Bonazzi C, Peccatori F, Colombo N, Lucchini V, Cantù M G, Mangioni C
Department of Obstetrics and Gynecology, Ospedale San Gerardo, Istituto di Scienze Biomediche San Gerardo, University of Milan, Monza, Italy.
Obstet Gynecol. 1994 Oct;84(4):598-604.
To report and evaluate a conservative and individualized treatment policy in a homogeneously selected series of patients affected by pure ovarian immature teratoma.
This prospective trial, with specific treatment policies according to stage and grade, was planned and started in 1982. The study population consisted of 32 patients affected by pure immature teratoma, with the exclusion of mixed germ cell tumors. Fertility-sparing surgery was performed whenever possible. Surgery alone, with careful follow-up, was adopted for stage I or II according to the International Federation of Gynecology and Obstetrics (FIGO) and grade 1 or 2 tumors. The other patients, with stage III or with grade 3 stage I or II tumors, or those referred at relapse, were treated with platinum-based chemotherapy regimens.

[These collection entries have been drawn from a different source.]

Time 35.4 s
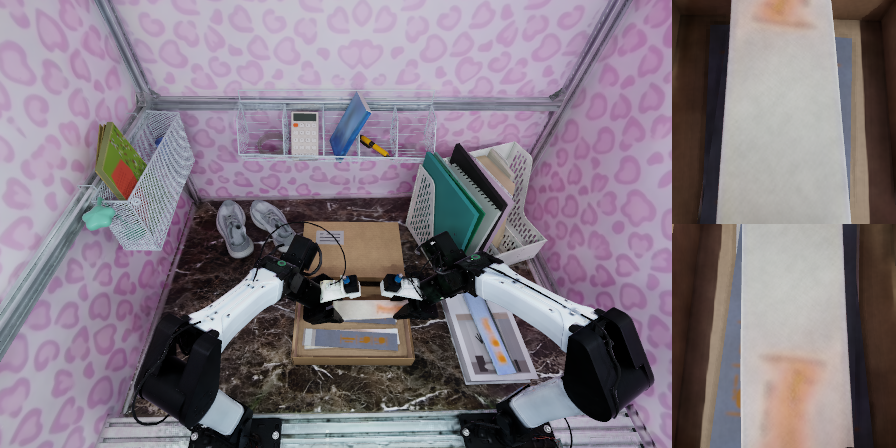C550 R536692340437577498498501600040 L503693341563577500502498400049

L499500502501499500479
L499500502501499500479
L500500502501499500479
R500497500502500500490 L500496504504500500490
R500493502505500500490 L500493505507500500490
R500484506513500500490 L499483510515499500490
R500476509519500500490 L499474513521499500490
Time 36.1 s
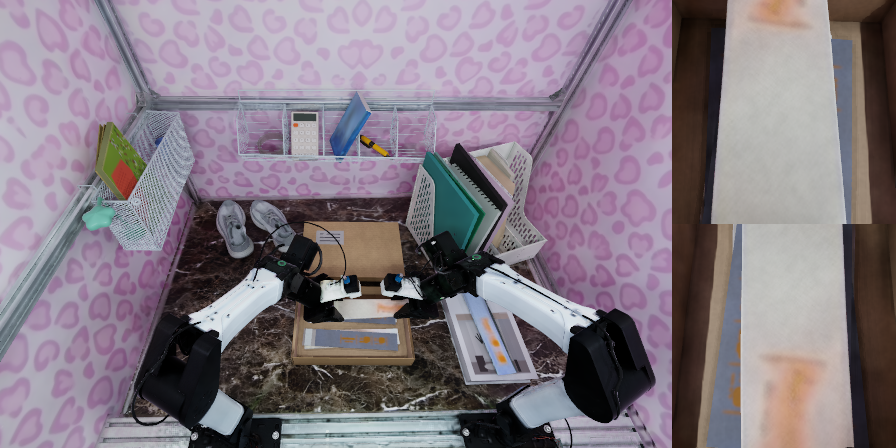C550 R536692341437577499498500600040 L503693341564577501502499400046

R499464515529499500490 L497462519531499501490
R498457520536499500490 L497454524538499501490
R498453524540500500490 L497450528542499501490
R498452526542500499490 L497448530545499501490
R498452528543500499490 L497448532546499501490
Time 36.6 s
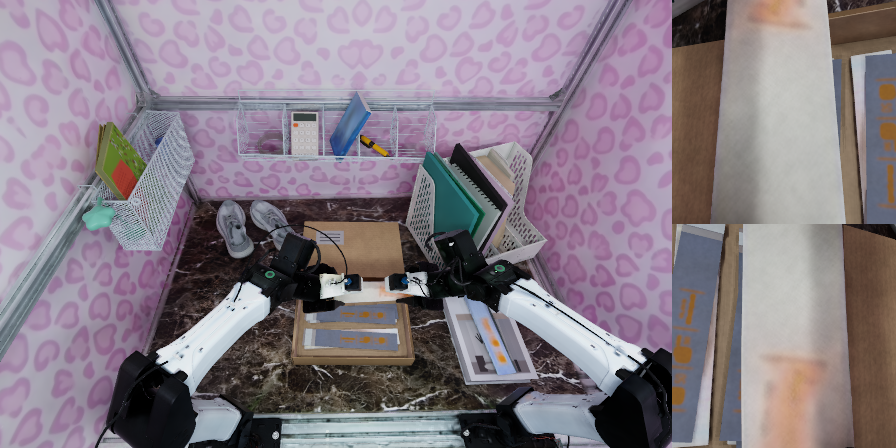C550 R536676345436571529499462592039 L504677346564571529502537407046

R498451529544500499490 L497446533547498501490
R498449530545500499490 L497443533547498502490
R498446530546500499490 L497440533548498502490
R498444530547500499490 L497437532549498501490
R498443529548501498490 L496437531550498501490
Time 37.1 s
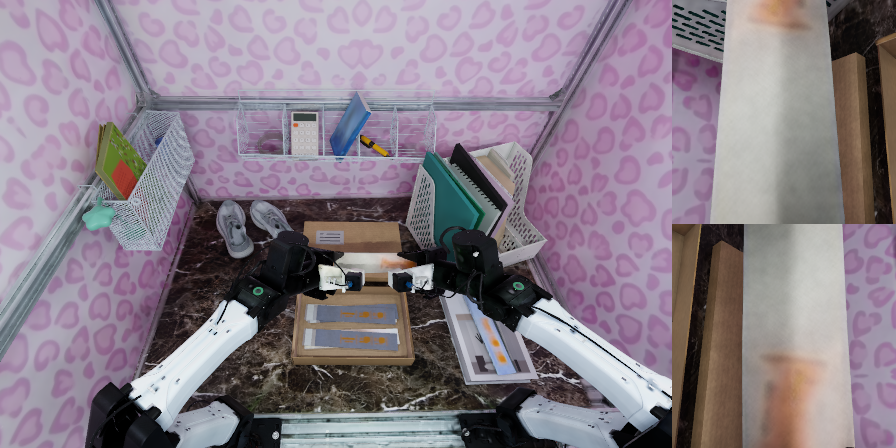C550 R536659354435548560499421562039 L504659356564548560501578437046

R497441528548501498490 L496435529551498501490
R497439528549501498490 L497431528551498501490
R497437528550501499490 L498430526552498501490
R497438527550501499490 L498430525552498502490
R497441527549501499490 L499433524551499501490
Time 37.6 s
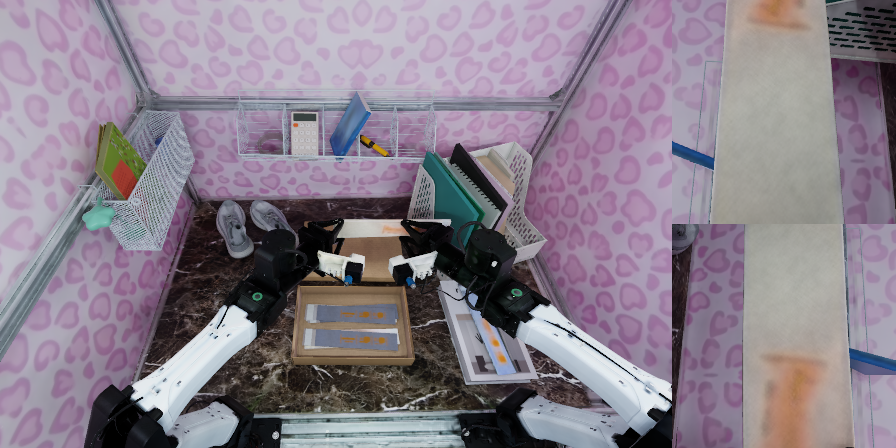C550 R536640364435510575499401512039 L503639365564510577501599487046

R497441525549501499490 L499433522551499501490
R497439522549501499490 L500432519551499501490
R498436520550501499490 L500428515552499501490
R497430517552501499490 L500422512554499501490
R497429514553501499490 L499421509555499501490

Thirty of 32 patients underwent fertility-sparing surgery. Ten of 32 patients received chemotherapy after surgery, either as adjuvant treatment or in the presence of visible tumor. All 32 patients are alive and disease-free, with a median follow-up from surgery of 47 months (range 11-138). In six patients, regardless of the administration of chemotherapy, the tumor either spontaneously differentiated toward mature glia or increased in volume, mimicking progression but still remaining completely mature. Five of six patients wishing to procreate had a total of seven normal pregnancies.
Pure ovarian immature teratoma is a potentially curable disease with a unique natural history. Our data substantiate the hypothesis that low-grade and low-stage tumors do not require chemotherapy, and that a fertility-sparing surgical approach is warranted in all cases.
报告并评估针对一系列经同质选择的纯卵巢未成熟畸胎瘤患者的保守且个体化的治疗策略。
这项前瞻性试验于1982年规划并启动,根据分期和分级制定了特定的治疗策略。研究人群包括32例纯未成熟畸胎瘤患者,排除混合性生殖细胞肿瘤。尽可能实施保留生育功能的手术。对于国际妇产科联盟(FIGO)分期为I期或II期且分级为1级或2级的肿瘤,采用单纯手术并进行密切随访。其他患者,即分期为III期、或分期为I期或II期但分级为3级的患者,或复发患者,采用铂类化疗方案治疗。
32例患者中有30例接受了保留生育功能的手术。32例患者中有10例术后接受了化疗,作为辅助治疗或存在可见肿瘤时进行化疗。所有32例患者均存活且无疾病,自手术起的中位随访时间为47个月(范围11 - 138个月)。在6例患者中,无论是否进行化疗,肿瘤要么自发分化为成熟神经胶质,要么体积增大,看似进展但仍完全成熟。6例希望生育的患者中有5例共经历了7次正常妊娠。
纯卵巢未成熟畸胎瘤是一种具有独特自然病程的潜在可治愈疾病。我们的数据证实了以下假设:低分级和低分期肿瘤无需化疗,且在所有情况下均应采用保留生育功能的手术方法。